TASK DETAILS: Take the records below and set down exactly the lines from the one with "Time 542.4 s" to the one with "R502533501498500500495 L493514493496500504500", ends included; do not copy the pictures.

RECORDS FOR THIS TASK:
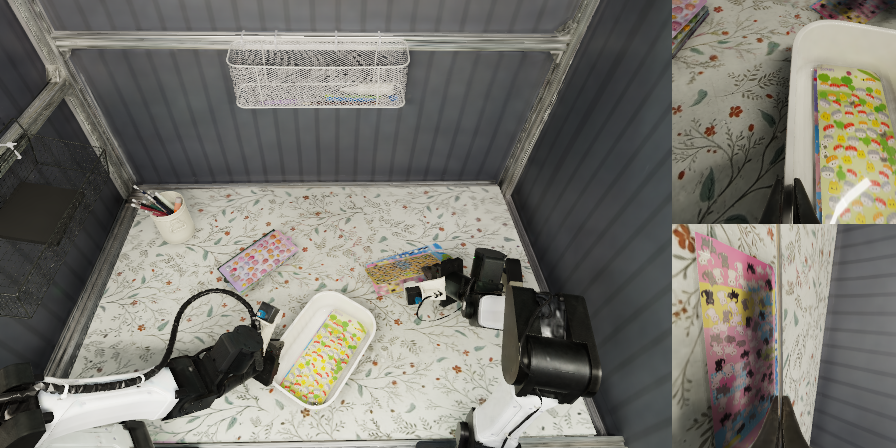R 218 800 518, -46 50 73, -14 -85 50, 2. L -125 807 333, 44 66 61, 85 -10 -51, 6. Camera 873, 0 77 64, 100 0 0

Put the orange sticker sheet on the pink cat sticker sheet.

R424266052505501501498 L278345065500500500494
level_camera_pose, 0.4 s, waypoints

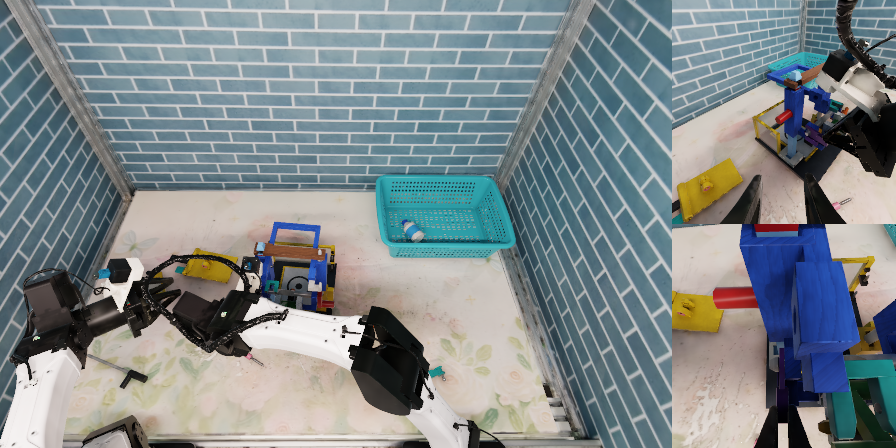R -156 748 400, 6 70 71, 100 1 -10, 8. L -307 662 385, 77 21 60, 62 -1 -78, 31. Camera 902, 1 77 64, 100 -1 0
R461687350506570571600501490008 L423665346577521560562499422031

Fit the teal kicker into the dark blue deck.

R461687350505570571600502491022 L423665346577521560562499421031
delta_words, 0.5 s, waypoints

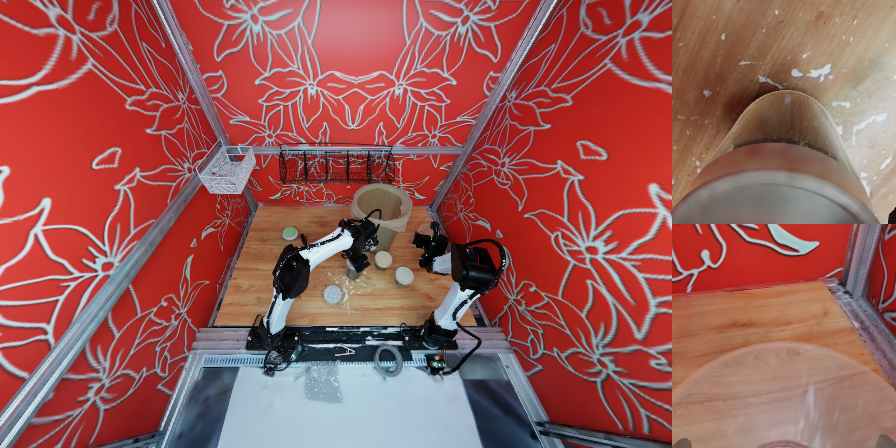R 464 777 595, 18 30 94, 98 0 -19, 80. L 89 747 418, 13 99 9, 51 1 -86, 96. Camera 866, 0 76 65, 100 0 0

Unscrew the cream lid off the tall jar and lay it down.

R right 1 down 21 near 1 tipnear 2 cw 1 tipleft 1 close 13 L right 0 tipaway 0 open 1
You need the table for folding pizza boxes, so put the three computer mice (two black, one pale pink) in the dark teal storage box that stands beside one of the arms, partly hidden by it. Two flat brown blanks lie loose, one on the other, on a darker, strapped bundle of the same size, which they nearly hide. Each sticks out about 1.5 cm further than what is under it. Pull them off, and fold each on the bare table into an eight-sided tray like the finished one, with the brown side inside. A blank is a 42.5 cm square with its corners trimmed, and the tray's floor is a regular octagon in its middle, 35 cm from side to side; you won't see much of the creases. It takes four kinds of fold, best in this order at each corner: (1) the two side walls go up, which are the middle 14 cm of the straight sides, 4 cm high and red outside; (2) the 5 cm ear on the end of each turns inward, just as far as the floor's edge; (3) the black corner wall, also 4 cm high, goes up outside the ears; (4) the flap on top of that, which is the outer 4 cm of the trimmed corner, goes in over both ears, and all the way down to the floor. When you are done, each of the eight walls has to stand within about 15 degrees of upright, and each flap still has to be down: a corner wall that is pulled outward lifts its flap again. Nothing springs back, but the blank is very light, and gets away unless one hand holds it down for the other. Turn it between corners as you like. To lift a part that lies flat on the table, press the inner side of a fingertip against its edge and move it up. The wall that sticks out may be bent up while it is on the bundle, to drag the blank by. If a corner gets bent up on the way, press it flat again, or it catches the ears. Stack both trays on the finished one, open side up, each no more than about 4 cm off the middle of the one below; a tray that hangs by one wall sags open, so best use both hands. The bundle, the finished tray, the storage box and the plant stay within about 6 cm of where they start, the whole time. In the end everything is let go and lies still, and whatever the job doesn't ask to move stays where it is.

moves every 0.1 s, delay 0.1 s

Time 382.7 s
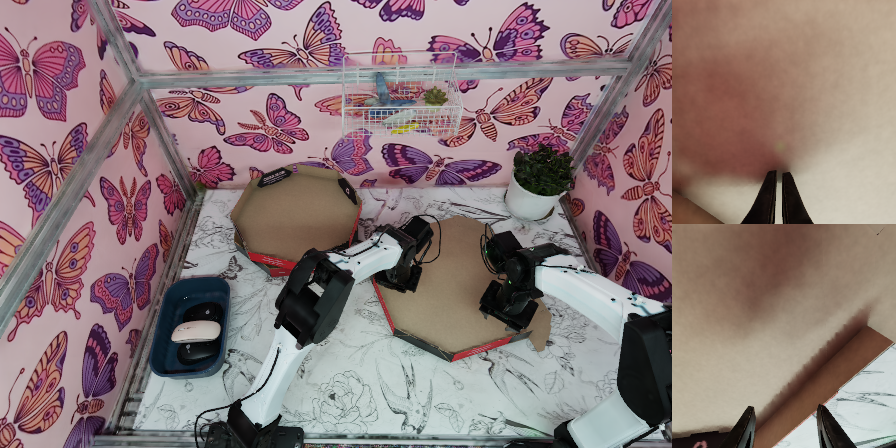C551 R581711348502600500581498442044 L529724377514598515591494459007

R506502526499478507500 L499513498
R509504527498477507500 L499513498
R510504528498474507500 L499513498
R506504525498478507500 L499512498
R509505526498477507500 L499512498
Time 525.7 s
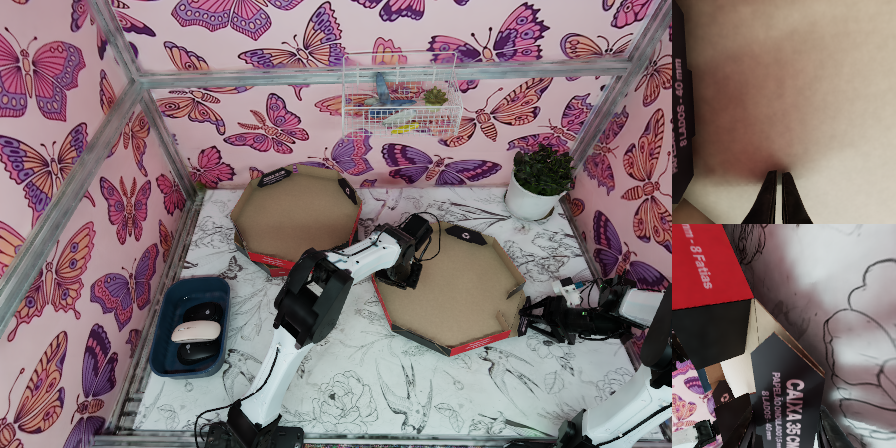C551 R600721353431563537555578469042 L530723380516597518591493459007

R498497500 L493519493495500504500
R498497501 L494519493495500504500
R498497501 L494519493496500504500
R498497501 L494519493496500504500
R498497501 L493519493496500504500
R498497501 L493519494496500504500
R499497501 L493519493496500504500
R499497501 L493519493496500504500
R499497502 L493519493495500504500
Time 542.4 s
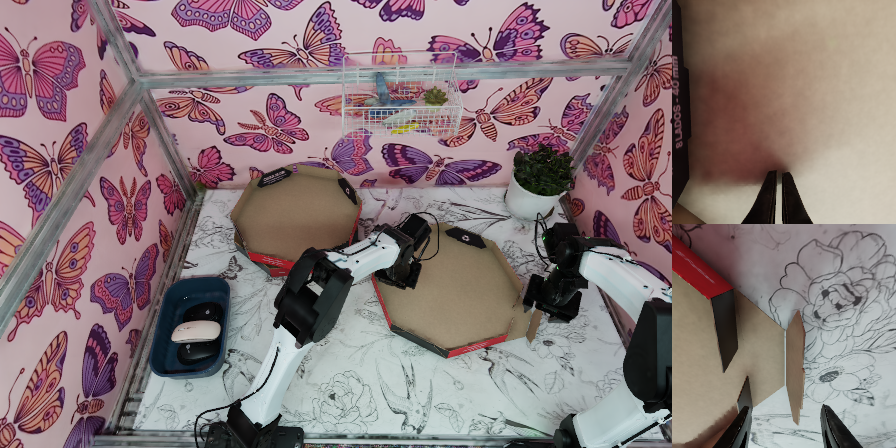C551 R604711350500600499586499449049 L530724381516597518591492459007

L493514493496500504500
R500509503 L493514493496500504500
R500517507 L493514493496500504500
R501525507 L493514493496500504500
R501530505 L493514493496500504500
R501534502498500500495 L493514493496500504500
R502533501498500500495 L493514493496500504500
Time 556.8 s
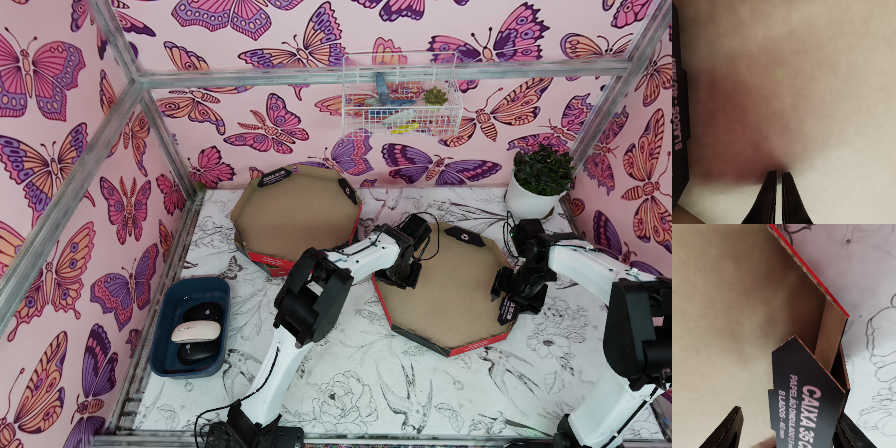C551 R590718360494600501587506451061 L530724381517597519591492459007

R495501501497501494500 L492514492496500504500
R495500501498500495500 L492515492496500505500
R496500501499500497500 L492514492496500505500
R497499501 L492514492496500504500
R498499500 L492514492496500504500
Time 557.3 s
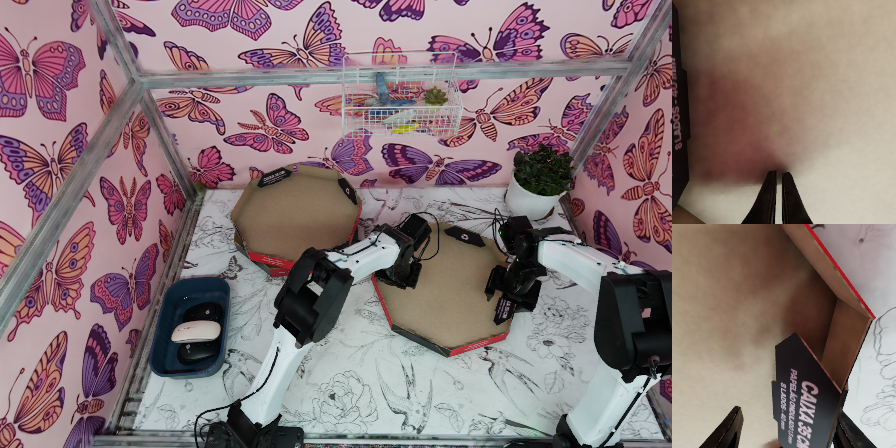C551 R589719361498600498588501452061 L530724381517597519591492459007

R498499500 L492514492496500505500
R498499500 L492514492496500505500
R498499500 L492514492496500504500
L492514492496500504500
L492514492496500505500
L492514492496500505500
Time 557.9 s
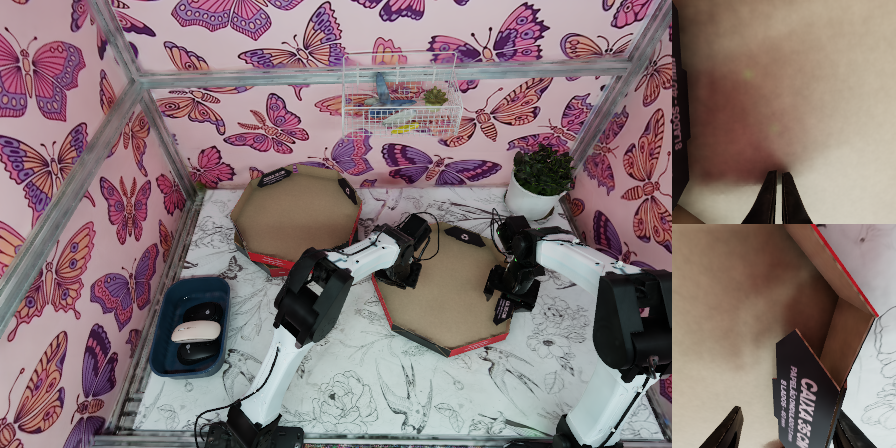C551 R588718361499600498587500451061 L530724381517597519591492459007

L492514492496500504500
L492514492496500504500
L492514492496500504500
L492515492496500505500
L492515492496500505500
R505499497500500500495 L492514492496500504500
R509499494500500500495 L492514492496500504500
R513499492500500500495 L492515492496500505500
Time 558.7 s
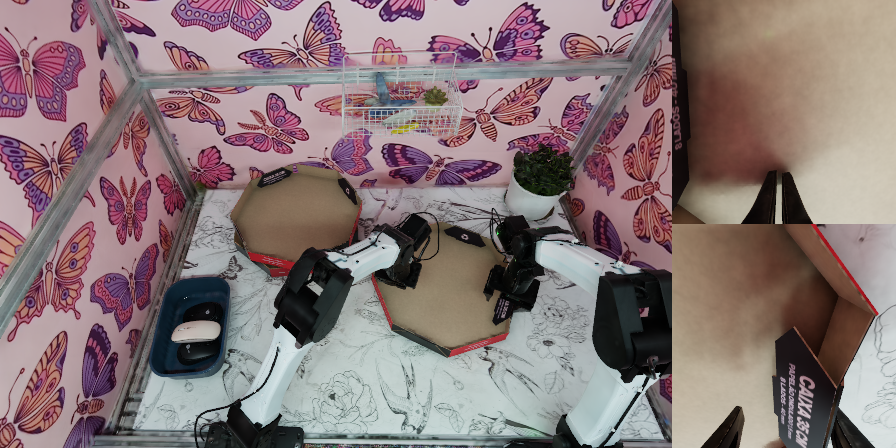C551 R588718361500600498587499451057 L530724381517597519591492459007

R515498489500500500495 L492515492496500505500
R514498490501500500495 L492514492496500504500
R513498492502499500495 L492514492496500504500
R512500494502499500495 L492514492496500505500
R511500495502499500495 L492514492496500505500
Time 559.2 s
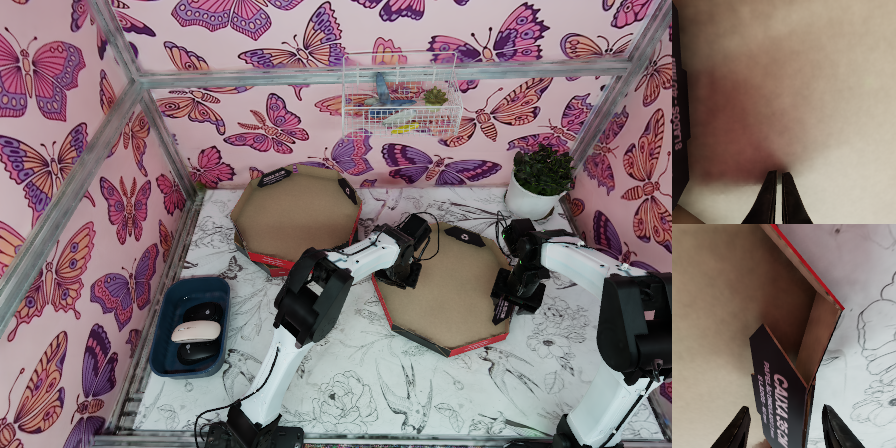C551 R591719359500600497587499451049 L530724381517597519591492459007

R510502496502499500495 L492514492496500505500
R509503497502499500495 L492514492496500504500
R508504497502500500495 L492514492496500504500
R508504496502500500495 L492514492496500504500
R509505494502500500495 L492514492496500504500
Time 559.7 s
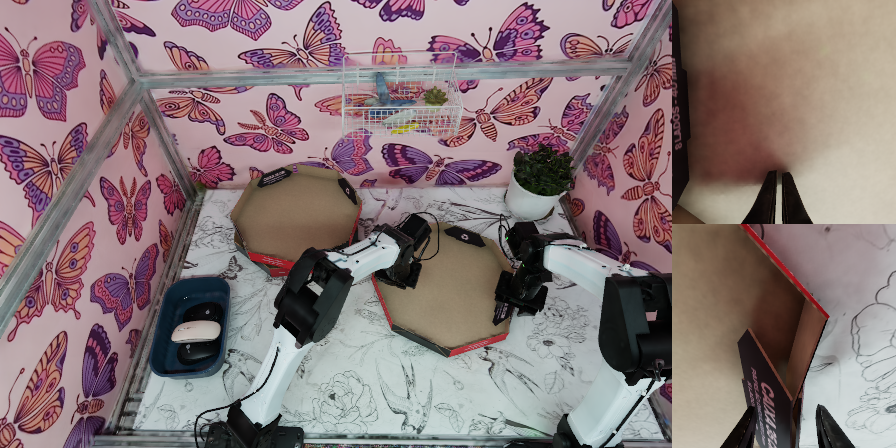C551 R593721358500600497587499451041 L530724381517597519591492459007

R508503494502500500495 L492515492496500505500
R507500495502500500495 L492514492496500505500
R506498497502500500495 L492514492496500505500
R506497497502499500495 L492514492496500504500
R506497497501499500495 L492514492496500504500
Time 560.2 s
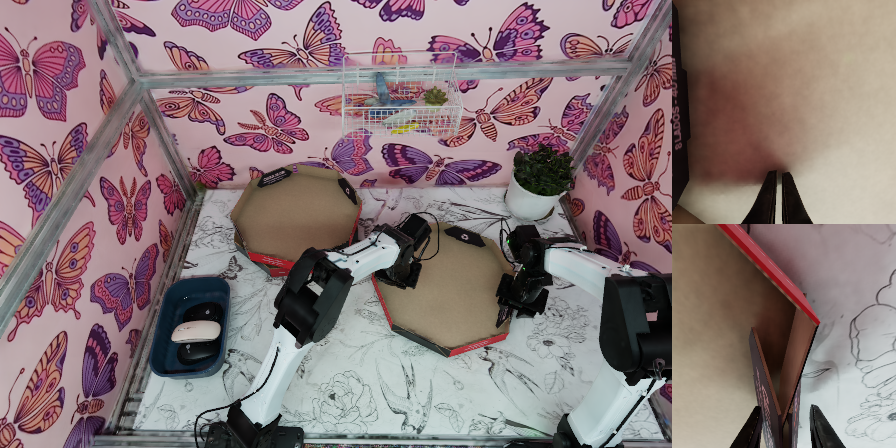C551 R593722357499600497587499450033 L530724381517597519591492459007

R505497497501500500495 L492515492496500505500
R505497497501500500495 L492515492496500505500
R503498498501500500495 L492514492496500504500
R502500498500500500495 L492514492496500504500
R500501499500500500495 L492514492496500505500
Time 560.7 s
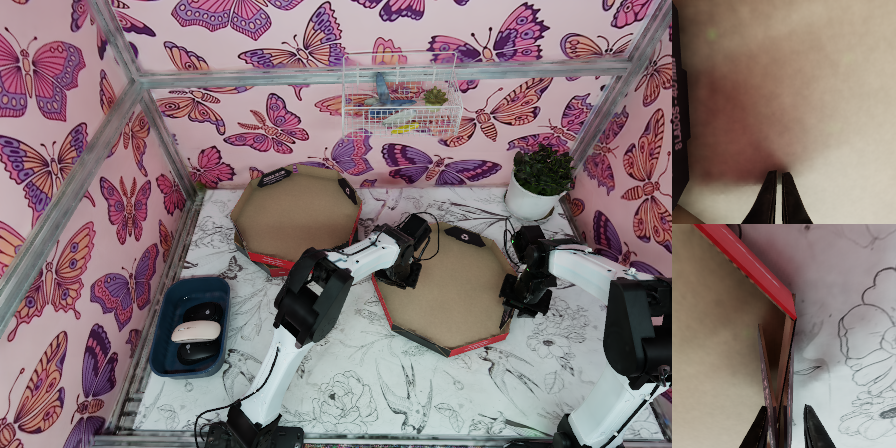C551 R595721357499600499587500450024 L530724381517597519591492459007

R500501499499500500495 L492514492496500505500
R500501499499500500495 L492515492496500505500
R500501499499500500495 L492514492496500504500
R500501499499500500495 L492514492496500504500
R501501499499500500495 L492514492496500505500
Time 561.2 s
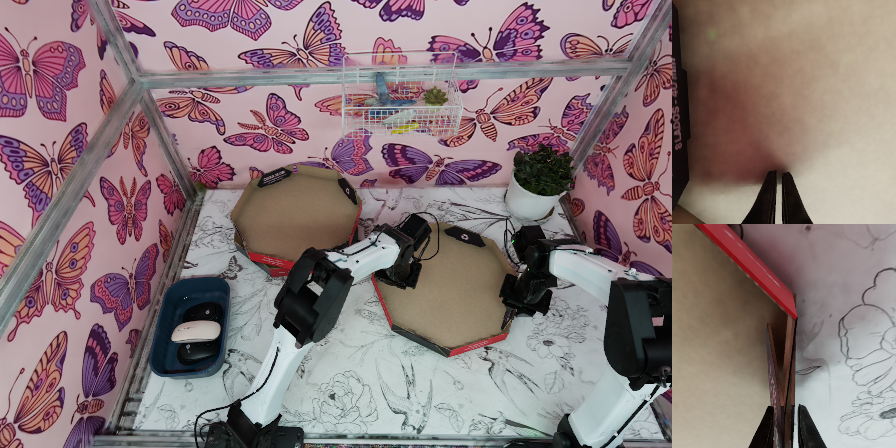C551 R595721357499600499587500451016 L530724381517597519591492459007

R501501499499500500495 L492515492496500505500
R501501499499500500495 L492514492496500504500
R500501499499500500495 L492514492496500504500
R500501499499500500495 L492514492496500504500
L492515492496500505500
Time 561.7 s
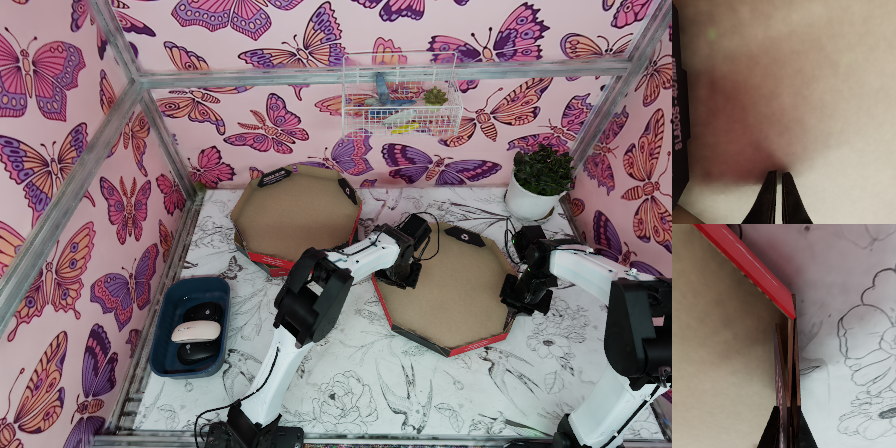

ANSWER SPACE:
Time 542.4 s
C551 R604711350500600499586499449049 L530724381516597518591492459007

L493514493496500504500
R500509503 L493514493496500504500
R500517507 L493514493496500504500
R501525507 L493514493496500504500
R501530505 L493514493496500504500
R501534502498500500495 L493514493496500504500
R502533501498500500495 L493514493496500504500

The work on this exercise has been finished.